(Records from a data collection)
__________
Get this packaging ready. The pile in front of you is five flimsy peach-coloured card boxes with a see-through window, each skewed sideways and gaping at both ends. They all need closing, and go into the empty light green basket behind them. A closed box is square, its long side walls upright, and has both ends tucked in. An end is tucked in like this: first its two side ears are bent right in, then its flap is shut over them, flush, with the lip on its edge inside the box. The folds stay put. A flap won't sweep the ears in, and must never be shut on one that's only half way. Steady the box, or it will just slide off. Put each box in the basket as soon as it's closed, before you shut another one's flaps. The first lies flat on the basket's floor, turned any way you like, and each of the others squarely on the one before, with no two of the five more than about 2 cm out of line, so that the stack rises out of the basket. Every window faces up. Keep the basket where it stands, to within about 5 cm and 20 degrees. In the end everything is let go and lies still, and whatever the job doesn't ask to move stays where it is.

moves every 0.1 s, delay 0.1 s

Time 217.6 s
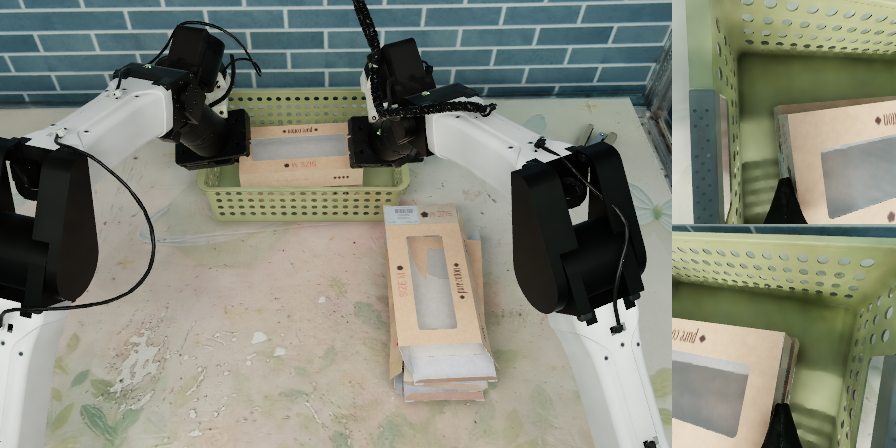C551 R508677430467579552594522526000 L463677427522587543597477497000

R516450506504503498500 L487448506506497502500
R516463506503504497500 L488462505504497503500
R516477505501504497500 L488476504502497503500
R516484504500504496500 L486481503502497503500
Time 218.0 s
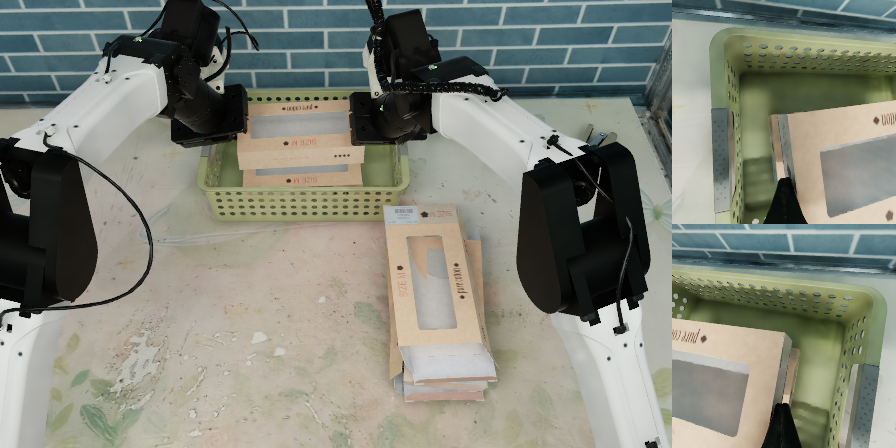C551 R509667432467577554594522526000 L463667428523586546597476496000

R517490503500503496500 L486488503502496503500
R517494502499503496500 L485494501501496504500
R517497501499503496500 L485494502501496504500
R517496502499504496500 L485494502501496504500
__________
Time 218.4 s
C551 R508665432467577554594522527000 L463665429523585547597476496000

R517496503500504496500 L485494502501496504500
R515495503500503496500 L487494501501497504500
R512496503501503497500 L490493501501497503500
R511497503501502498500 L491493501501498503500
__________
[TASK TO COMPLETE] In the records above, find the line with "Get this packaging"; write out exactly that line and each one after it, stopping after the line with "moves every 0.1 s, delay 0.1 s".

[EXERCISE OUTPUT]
Get this packaging ready. The pile in front of you is five flimsy peach-coloured card boxes with a see-through window, each skewed sideways and gaping at both ends. They all need closing, and go into the empty light green basket behind them. A closed box is square, its long side walls upright, and has both ends tucked in. An end is tucked in like this: first its two side ears are bent right in, then its flap is shut over them, flush, with the lip on its edge inside the box. The folds stay put. A flap won't sweep the ears in, and must never be shut on one that's only half way. Steady the box, or it will just slide off. Put each box in the basket as soon as it's closed, before you shut another one's flaps. The first lies flat on the basket's floor, turned any way you like, and each of the others squarely on the one before, with no two of the five more than about 2 cm out of line, so that the stack rises out of the basket. Every window faces up. Keep the basket where it stands, to within about 5 cm and 20 degrees. In the end everything is let go and lies still, and whatever the job doesn't ask to move stays where it is.

moves every 0.1 s, delay 0.1 s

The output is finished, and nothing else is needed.